A federated architecture for TC (and for all online editions?)
Over the last year we have progressively rolled out TC to more people, and more projects. There is now usually at least one person, and often three or more, logged in to the system and doing something. As a result, people really notice if the system goes down. And, alas, it does. Much of the time, it is not our fault -- as when someone somewhere decided it would be a good idea to install a patch in the cloud system on which our university hosts many of our research virtual servers. Down went our server, for nearly a week. Other times, there is some mysterious thing in the constellation of applications which compose TC which causes memory over-runs and down we go, again. This has led us to start thinking, hard, about what we can do to make TC as bullet proof and totally reliable as we can.
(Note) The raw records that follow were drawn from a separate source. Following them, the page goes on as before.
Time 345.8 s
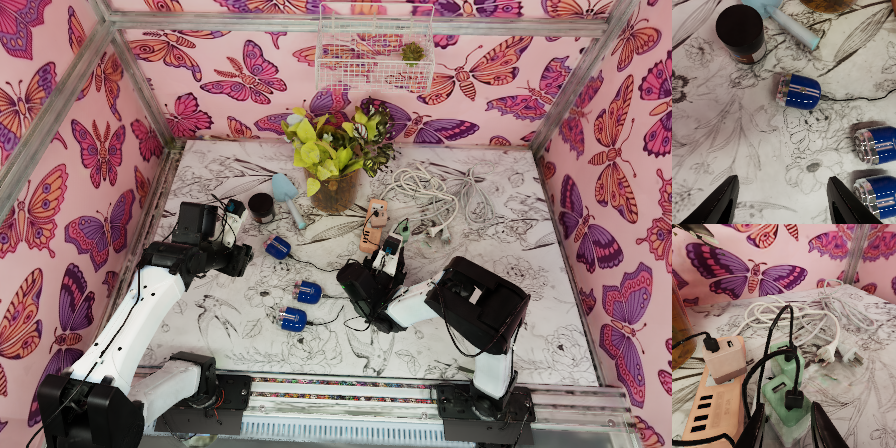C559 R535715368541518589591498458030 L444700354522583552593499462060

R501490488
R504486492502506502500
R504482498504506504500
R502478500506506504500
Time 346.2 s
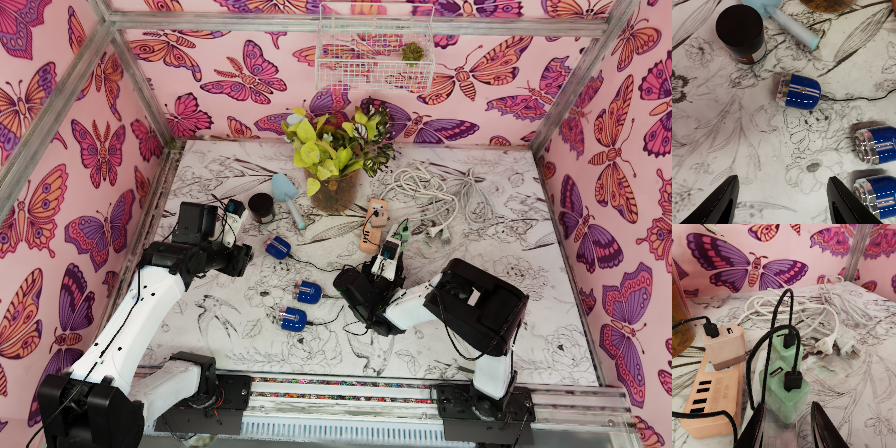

One thing was clear: if TC in five years is relying totally on the Saskatchewan servers, it will be dead.
So here is our thinking about a solution. Clearly we need some kind of federation of servers, mirroring and backing each other up. This led us to look at how systems like Gmail and Facebook, etc, work: no matter where you log in from, you get to the latest version of your data — being served to you from multiple servers world wide. Google, Facebook, etc, are invisibly shuttling your data and you from server to server, between sessions and even within sessions. So that was the starting point of our thinking. But we realized we needed more than this. In Saskatchewan, we have built our own interfaces, for our own projects, accessible through a usask.ca web address; our Birmingham partners are also building their own interfaces, for their projects, accessible through bham.ac.uk addresses. We want our system to work so that should the Birmingham system go down, in mid-session, the user would be invisibly moved to the Saskatchewan system — still working through a bham.ac.uk address and interface, without any loss of time or data. And if both Saskatchewan and Birmingham are down, the user is moved to a server in Mexico, or somewhere else, again quite invisibly.
This architecture, it seems to me, would address multiple issues. First, it would go very far to solution of the problems of long term maintenance, interoperability and sustainability which dog us all. Second, it would permit local servers and systems to retain their local branding, naming and interfaces. So Virginia, or Texas, or Madrid, could build something in the TC universe, and have it look and function quite unlike anything anywhere else. And the result is likely to be immense advances in how we make and present richly encoded data, as developers and scholars can concentrate on what is needed for creation and dissemination, without an endless reinventing of what goes in-between.
So: that is the aim. But how to get there? Within the TC universe, Zeth Green has been looking at some possibilities: see his blog at http://zeth.uk/2014/06/12/distributed_global_textual_community.html. There is one area where his thinking and ours converges: the problems with synchronizing distributed databases. Given the complexity of the databases we are developing, and the need to keep these both responsive and current in real time, this is a major difficulty. So one solution, which Zeth canvasses, is NOT to use a database as the fundamental datastore. He outlines one such solution, building on github. Xiaohan Zhang has been looking at others. At the same time, we are becoming even more aware of the ever-looming problem of multiple hierarchies. We deal very effectively (I think) with two hierarchies in TC. But some time, we have to think about more than two. That time might be now. If we are going to rebuild the entire data model underlying TC to enable true federation, then we might take on this one too. Or maybe not. Further, we are not concerned only with backing up the data: we want to back up the entire interface, as it were, so that the whole Birmingham system will run from the Saskatchewan site, should Birmingham go down -- and vice versa. Now that, too, is a challenge.